Safety and anti-HCV effect of prolonged intravenous silibinin in HCV genotype 1 subjects in the immediate liver transplant period

2013 
Background & Aims Reinfection of the graft is the rule in patients with HCV cirrhosis undergoing liver transplantation, and HCV-RNA reaches pre-transplantation levels within the first month. Short-term intravenous silibinin monotherapy is safe and shows a potent in vivo anti-HCV effect. We aimed at evaluating the safety and antiviral effect of prolonged intravenous silibinin, started immediately before liver transplantation. Methods Single centre, prospective, pilot study, to assess the safety and effect on HCV-RNA kinetics during at least 21days of intravenous silibinin monotherapy (20mg/kg/day) in 9 consecutive HCV genotype 1 subjects, in comparison to a control, non-treated group of 7 consecutive prior transplanted subjects under the same immunosuppressive regimen (basiliximab, steroids, delayed tacrolimus, micophenolate). Results Intravenous silibinin led to significant, maintained and progressive HCV-RNA decreases (mean HCV-RNA drop at week 3, −4.1±1.3log 10 IU/ml), and lack of viral breakthrough during administration.

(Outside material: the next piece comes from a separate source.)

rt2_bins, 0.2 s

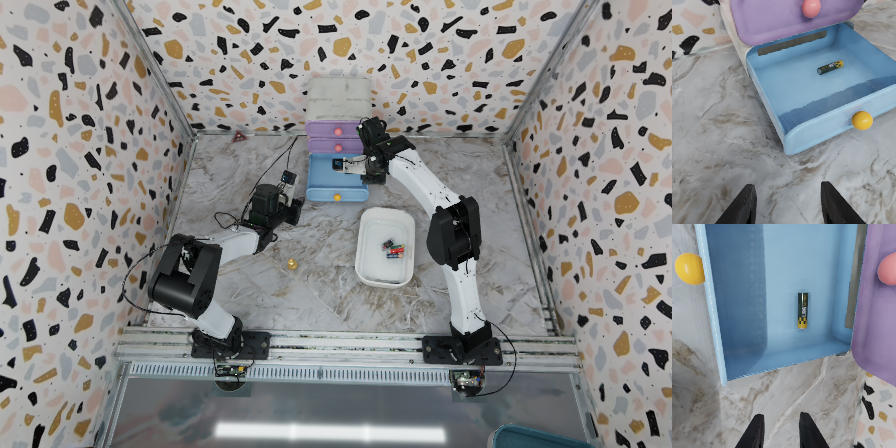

Four patients (44%) reached negative HCV-RNA, maintained during silibinin treatment, vs. none in the control group, but HCV-RNA relapsed in all of them after a median of 21days (16–28), following silibinin withdrawal. Partial responders to silibinin showed marked decreases in HCV-RNA when compared to controls, but lower than complete responders. There were no clinical adverse effects, and silibinin led to asymptomatic transient hyperbilirubinemia (week 2, 4.2±2.2 vs. 2.5±3.6mg/dl; p =0.02). Conclusions Prolonged intravenous silibinin monotherapy was safe in the immediate liver transplantation period, leading to a potent and time dependent antiviral effect and lack of HCV-RNA breakthrough during administration. However, HCV-RNA rebounded after withdrawal, and silibinin monotherapy did not avoid reinfection of the graft.